Australian universities have a problem with sexual assault.
The Universities Australia’s National Student Safety Survey released on Wednesday makes that clear. Sixteen per cent of students reported sexual harassment and 4.5 per cent reported sexual assault since starting university.
More effective policy leadership and education is required to ensure all women know how to report a sexual crime. Credit:Tamara Voninski
While it is difficult to know the prevalence of campus-based sexual harm when the survey was conducted during a COVID-19 lockdown, what is clear is that until the sector starts conducting evidence-based research into what does and doesn’t work to address sexual assault and harassment at universities, we will never trulydeal with the problem.
Professor Charlene Senn, chair in Sexual Violence at the University of Windsor in Canada, told a presentation at the United Nations in April last year that the bulk of sexual harm at universities is against women perpetrated by heterosexual men, and that the highest incidence of sexual assault is experienced by young women in their first two years of study.
Professor Senn designed a program which teaches women to recognise risk cues for sexual violence in diverse situations and in men’s behaviour and highlights personal obstacles to prioritising sexual rights in acquaintance situations. It shows women how to trust their instincts and gives them strategies to defend their bodies and boundaries in collaboration with a self-defence program.
Designed for women of all sexual identities, the program is also open to trans women, though its supporting research comes from the study of cisgender women, due to a knowledge gap around impacts on trans women.
In one of the few rigorous studies of the efficacy of intervention programs tackling campus based sexual assault, the program has been tested in a multi-site randomised control trial. Canadian studies have shown that it reduced campus rape and attempted rape by 50 per cent. Both La Trobe and Monash Universities adopted pilot studies of the program.
The Australian program aims to assess the feasibility of implementing the Professor Senn’s program into Australian universities and how it would work for first-year female students at La Trobe and Monash University campuses.

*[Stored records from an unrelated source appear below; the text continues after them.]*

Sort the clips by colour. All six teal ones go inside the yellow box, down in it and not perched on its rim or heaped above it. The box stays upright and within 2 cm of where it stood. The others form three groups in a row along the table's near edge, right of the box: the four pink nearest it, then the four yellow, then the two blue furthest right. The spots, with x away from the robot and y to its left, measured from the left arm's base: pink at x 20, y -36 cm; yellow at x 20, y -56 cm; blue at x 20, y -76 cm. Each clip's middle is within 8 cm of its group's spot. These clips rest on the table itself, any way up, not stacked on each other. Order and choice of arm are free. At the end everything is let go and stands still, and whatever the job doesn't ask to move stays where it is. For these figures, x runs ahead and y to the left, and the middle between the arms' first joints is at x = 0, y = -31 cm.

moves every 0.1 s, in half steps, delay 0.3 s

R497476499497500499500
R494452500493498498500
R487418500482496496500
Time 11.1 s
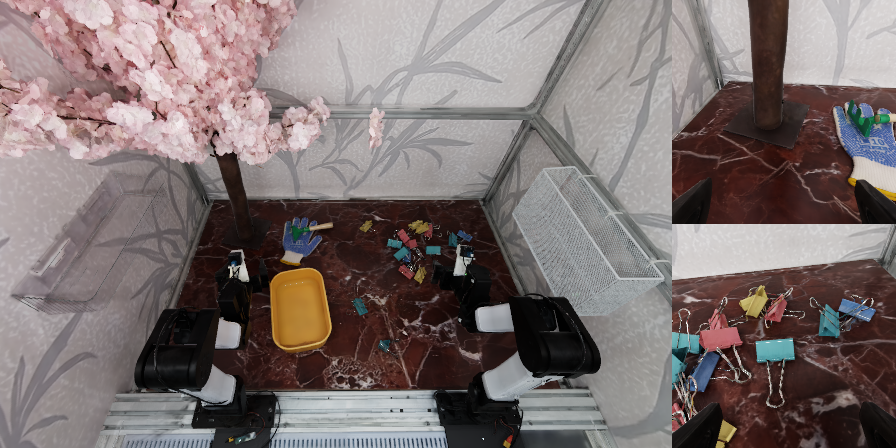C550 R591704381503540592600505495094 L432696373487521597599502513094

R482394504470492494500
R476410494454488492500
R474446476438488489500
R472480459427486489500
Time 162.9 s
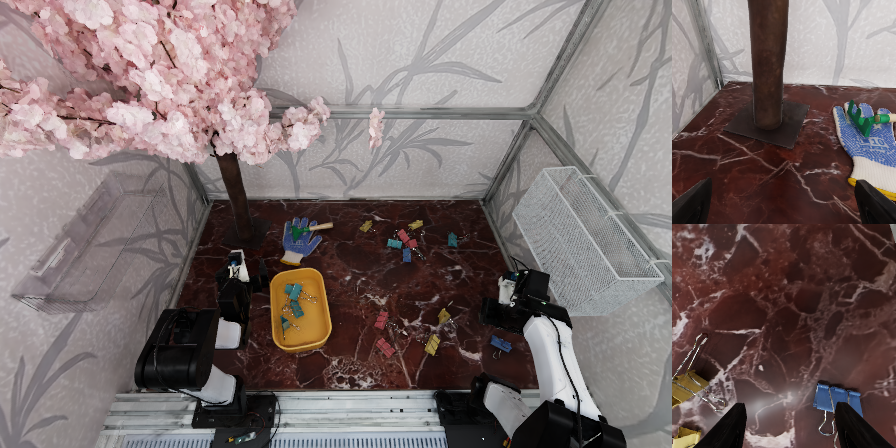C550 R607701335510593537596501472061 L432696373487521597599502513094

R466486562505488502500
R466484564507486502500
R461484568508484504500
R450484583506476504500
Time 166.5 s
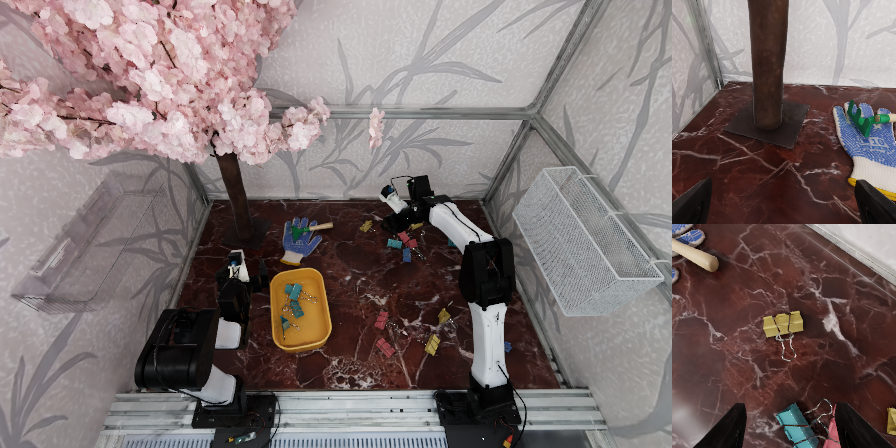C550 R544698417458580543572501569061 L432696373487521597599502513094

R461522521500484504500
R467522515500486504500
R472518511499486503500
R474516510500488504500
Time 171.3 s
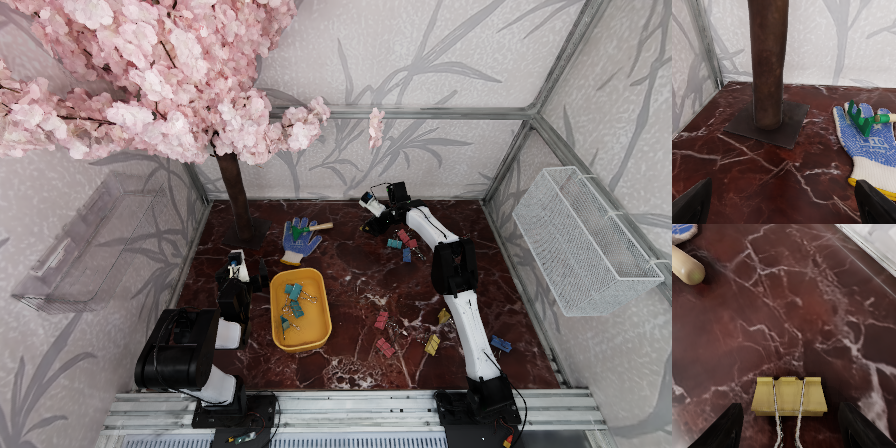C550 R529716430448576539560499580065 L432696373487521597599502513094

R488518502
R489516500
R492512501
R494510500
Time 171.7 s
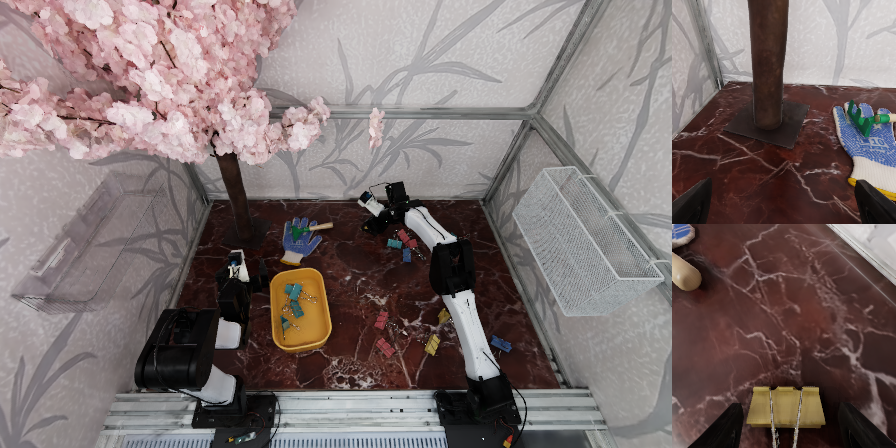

To our knowledge, this is the only research project being undertaken in Australia into whether an intervention program reduces sexual assault long term at universities. There is clearly willingness by the higher education sector, and government, to tackle this issue.
According to Professor Senn, this is not only an Australian problem. “Designing action based on research evidence is critical,” she says, “yet on some campuses, researchers are never consulted about sexual assault prevention initiatives. Student services workers are sometimes left to make up information on the fly, or delegate programming to students who are left to draw from internet searches.
“It’s not that universities lack people that really care and want to make a difference,” she said, but often, “there’s this disjuncture between using the tools of the university and research to actually solve the problem.”
So what needs to happen before the next survey of sexual assault/harassment on campus in another five years?
When Universities Australia’s Changing the Course report was released in 2017, many universities acted to ensure that students not only felt safer (increased lighting, after-hours buses) but had no ways to report sexual assault and harassment. The universities also took steps to ensure that students and staff were aware of what constitutes an offence, and a uniform approach to the perpetrators, so that victims knew that reporting a crime leads to action.
There clearly needs to be more effective policy leadership and education to ensure all women know how to report a sexual crime, to educate international students, many from patriarchal countries, about what constitutes assault, and where they can go to discuss issues such as contraception and abortion, and to expand the study and implementation of the Professor Senn’s program.
Ultimately, it is ironic that universities, which are about research and learning, continue to implement actions todeal with sexual assault on campus without any evidence that they work. Australia could be a world leader in this area of research rather than garnering attention because of our sexual assault statistics.
Professor Angela Taft is a principal research fellow and former director of the Judith Lumley Centre at La Trobe University. Associate Professor Leesa Hooker is a principal research fellow at the Judith Lumley Centre.